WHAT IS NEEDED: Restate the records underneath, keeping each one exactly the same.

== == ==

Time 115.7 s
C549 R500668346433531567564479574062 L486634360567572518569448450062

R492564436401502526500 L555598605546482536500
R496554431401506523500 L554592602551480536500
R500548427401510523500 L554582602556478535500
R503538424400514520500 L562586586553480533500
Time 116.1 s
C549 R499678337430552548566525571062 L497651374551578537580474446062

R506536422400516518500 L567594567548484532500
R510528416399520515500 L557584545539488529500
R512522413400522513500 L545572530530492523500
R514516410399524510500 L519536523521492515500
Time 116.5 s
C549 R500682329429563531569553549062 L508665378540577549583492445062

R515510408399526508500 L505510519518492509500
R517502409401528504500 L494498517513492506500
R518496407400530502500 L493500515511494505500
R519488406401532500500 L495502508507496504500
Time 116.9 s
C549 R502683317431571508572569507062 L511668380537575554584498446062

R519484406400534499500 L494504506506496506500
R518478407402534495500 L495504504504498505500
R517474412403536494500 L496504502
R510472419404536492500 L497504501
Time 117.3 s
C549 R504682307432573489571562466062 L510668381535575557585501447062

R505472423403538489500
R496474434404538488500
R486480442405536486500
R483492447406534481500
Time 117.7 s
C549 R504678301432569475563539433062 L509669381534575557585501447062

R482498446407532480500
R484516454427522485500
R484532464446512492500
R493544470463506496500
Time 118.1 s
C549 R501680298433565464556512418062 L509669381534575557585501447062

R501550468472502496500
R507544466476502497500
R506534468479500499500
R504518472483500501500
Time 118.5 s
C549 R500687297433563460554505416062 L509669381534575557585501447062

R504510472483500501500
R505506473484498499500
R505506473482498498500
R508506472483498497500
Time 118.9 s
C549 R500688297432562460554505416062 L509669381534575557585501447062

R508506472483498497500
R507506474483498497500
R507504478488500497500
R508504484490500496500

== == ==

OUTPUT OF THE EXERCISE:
Time 115.7 s
C549 R500668346433531567564479574062 L486634360567572518569448450062

R492564436401502526500 L555598605546482536500
R496554431401506523500 L554592602551480536500
R500548427401510523500 L554582602556478535500
R503538424400514520500 L562586586553480533500
Time 116.1 s
C549 R499678337430552548566525571062 L497651374551578537580474446062

R506536422400516518500 L567594567548484532500
R510528416399520515500 L557584545539488529500
R512522413400522513500 L545572530530492523500
R514516410399524510500 L519536523521492515500
Time 116.5 s
C549 R500682329429563531569553549062 L508665378540577549583492445062

R515510408399526508500 L505510519518492509500
R517502409401528504500 L494498517513492506500
R518496407400530502500 L493500515511494505500
R519488406401532500500 L495502508507496504500
Time 116.9 s
C549 R502683317431571508572569507062 L511668380537575554584498446062

R519484406400534499500 L494504506506496506500
R518478407402534495500 L495504504504498505500
R517474412403536494500 L496504502
R510472419404536492500 L497504501
Time 117.3 s
C549 R504682307432573489571562466062 L510668381535575557585501447062

R505472423403538489500
R496474434404538488500
R486480442405536486500
R483492447406534481500
Time 117.7 s
C549 R504678301432569475563539433062 L509669381534575557585501447062

R482498446407532480500
R484516454427522485500
R484532464446512492500
R493544470463506496500
Time 118.1 s
C549 R501680298433565464556512418062 L509669381534575557585501447062

R501550468472502496500
R507544466476502497500
R506534468479500499500
R504518472483500501500
Time 118.5 s
C549 R500687297433563460554505416062 L509669381534575557585501447062

R504510472483500501500
R505506473484498499500
R505506473482498498500
R508506472483498497500
Time 118.9 s
C549 R500688297432562460554505416062 L509669381534575557585501447062

R508506472483498497500
R507506474483498497500
R507504478488500497500
R508504484490500496500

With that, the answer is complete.